A potential long-term result of the current debate on the Families First Prevention Services Act is the pitting of the need for front end prevention of child maltreatment against the need for intervention services that prevent foster care.  In reality true comprehensive reform of the nation’s child welfare systems requires both of these vastly underfunded services as part of a continuum.

Some of the recent opposition to the Families First Act has criticized the bill because it includes intervention services that could prevent foster care placements but does not provide prevention funding.

CWLA views the Families First Act as providing an important part of the child welfare continuum, intervention services that can prevent placement into out-of-home-care/foster care.  In fact, the new report by an Oregon advisory committee referenced in the previous article highlights the need for a continuum of services.  Under the Families First Act prevention of foster care services would be available to birth parents, kin parents caring for relative children, families that have just been reunified or adoptive families who may face the need for post-adoption services years after the adoption was finalized.

CWLA sees prevention of child maltreatment or child abuse as another separate and critically important part of that continuum.  Both prevention and intervention are vastly underfunded and all too often some advocates play one of these two key parts of the continuum off the other.

CWLA highlighted this need in our April Summit:  Investing in What It takes: A Full Continuum of Care.
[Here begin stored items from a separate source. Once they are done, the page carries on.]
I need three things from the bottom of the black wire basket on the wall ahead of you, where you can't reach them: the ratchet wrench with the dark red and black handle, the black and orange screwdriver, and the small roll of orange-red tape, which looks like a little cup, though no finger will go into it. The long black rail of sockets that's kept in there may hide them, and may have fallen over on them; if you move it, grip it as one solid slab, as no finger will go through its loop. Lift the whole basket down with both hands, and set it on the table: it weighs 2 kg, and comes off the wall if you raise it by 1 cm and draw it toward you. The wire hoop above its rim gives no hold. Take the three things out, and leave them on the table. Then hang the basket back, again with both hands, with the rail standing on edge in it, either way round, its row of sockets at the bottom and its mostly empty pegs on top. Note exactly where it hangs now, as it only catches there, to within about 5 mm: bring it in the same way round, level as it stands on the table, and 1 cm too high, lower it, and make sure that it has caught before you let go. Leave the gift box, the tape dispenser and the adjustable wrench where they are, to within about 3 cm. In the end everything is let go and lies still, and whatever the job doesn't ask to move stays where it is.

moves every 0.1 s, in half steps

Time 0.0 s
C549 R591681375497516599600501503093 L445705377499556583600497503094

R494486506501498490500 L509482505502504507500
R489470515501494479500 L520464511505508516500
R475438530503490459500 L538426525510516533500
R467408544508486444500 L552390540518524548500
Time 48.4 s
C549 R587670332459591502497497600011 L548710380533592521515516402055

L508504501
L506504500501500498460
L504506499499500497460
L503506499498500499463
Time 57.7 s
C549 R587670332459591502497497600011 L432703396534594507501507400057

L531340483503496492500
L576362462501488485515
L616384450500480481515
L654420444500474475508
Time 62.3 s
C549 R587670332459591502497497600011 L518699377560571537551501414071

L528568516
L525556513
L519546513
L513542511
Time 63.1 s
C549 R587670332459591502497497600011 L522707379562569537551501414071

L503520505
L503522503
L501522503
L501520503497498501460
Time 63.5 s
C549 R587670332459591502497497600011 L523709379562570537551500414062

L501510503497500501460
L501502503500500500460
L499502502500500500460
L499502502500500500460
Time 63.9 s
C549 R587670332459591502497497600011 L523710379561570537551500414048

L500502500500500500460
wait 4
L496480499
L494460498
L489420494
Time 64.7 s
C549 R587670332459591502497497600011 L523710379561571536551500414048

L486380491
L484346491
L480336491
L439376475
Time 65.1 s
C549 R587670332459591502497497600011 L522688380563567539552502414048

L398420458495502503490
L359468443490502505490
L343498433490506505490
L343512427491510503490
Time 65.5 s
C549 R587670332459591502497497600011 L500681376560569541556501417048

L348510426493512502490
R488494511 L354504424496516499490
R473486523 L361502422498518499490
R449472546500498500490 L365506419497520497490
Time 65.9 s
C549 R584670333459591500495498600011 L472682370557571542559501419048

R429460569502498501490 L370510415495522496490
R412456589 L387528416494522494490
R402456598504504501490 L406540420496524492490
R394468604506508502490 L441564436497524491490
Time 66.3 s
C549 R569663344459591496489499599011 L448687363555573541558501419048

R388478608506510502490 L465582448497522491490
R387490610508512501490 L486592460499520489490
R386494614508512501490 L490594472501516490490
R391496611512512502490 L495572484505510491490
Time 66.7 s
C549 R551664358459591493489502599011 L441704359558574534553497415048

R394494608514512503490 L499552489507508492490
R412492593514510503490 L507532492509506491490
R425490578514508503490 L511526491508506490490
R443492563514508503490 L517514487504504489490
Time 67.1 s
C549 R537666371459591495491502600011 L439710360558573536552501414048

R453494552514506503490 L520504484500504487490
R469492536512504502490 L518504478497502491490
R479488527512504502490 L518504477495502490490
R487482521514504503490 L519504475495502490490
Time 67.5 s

As we noted in that gathering:

“we need NEW investments in children starting with preventing child abuse, preventing foster care when possible and providing the best care when necessary, and ensuring permanency and safety for all children through reunification, kinship care and adoption.”

The Families First Act, if effectively implemented, would provide critical intervention services for mental health and substance use and in home services that have been frequently lacking.  The fact that mental health and substance use treatment services could be available through Medicaid does not mean they are available.  Coordination and cooperation between Medicaid and child welfare have been a challenge to say the very least.  The Families First bill would provide a new avenue for these services to address substance abuse and mental health treatment needs that by some estimates are a part of anywhere from 30 to more than 60 percent of child welfare and foster care placements.

We see prevention of child abuse as an equally important component of the child welfare continuum of care.  One of the challenges in amending Title IV-E to address true prevention is to develop an effective trigger gateway to access federal funding that would both allow funding of effective programs while not allowing access to federal funds to be used to supplant other state spending.

Prevention is critical but in addition to the challenge of developing an appropriate use of IV-E funds for prevention, too few advocates have highlighted the need for greater funding for the Child Prevention and Treatment Act (CAPTA) which is stuck at less than $26 million for all fifty states. Similarly, the Community-Based Child Abuse Prevention (CB-CAP) grants which fund prevention initiatives and that leverages private and non-government funding to provide community based services to prevent child maltreatment but that funding.  CB-CAP is stuck at $39 million.

The need for more prevention also highlights CWLA support and the need for a significant increase in funding for the evidence-based home visiting (MIECHV) program when it is reauthorized in the next Administration and Congress.  Prevention also means needing to address the very serious underfunding of child care (CCDBG), and Head Start.

The need for more funding for the prevention of child abuse should not undercut support for an increase in funding for the intervention/prevention funding to reduce some foster care placements.  They are both part of the continuum of child welfare services.